QUALCOMM INDIA, on behalf of Qualcomm Innovation Center, Inc. is a
member of the Code Aurora Forum, hosted by The Linux Foundation

2014-12-04 06:52:52

by Joonsoo Kim

[permalink] [raw]
Subject: Re: [PATCH v3 6/8] mm/page_owner: keep track of page owners

On Wed, Dec 03, 2014 at 06:54:08PM +0530, Chintan Pandya wrote:
> Hi Kim,

Hello, Chintan.

>
> This is really useful stuff that you are doing.
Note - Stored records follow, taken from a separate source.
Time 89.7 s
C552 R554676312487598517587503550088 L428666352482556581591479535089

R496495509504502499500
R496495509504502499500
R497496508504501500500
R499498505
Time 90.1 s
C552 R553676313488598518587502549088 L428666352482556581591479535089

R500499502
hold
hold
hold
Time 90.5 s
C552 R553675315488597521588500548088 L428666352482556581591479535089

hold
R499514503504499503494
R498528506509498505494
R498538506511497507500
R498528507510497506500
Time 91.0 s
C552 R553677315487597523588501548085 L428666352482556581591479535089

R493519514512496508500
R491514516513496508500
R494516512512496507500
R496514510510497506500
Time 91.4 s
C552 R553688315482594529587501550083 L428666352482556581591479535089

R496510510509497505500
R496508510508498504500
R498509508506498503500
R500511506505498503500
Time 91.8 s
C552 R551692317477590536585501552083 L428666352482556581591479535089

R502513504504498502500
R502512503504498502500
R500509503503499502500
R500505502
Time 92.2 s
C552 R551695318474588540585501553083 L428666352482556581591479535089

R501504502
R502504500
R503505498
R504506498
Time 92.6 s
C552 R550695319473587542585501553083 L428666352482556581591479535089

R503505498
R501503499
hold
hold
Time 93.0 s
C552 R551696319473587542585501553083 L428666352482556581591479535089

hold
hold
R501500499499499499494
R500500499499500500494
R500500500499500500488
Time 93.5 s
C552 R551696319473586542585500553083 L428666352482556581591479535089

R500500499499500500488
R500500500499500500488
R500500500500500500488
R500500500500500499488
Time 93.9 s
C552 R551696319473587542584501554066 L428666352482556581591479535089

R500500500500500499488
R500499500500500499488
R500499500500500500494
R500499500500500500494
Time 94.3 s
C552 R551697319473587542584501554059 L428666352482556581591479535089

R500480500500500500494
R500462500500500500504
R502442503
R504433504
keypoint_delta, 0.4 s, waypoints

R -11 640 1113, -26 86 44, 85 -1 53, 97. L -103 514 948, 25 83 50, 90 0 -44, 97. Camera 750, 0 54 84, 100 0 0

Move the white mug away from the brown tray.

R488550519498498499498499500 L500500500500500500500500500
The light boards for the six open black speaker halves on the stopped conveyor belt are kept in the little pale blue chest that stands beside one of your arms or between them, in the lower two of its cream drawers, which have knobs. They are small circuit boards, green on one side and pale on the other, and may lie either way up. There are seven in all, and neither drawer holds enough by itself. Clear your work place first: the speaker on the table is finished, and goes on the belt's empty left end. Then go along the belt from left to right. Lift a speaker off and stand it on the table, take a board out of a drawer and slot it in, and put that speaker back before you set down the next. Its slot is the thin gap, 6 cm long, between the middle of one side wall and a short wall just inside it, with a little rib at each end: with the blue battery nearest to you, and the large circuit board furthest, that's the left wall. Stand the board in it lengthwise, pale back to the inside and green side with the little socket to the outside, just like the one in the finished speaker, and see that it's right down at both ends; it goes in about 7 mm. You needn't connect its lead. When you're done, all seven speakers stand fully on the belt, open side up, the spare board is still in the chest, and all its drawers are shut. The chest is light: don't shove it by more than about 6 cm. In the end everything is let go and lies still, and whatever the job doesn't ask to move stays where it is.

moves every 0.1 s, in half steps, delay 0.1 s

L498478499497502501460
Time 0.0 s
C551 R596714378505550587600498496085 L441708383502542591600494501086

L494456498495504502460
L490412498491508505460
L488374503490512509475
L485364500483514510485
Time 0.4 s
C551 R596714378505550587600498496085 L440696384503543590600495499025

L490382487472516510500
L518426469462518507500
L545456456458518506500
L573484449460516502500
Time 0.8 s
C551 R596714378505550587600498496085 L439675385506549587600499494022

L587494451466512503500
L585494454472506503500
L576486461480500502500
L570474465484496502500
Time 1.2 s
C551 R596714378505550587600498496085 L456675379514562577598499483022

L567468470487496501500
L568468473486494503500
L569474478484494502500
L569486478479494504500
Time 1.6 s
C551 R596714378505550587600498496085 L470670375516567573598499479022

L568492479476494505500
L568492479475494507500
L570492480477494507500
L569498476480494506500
And the runtime
> allocation for storing page owner stack is a good call.
>
> Along with that, we also use extended version of the original
> page_owner patch. The extension is, to store stack trace at the time
> of freeing the page. That will indeed eat up space like anything
> (just double of original page_owner) but it helps in debugging some
> crucial issues. Like, illegitimate free, finding leaked pages (if we

Sound really interesting. I hope to see it.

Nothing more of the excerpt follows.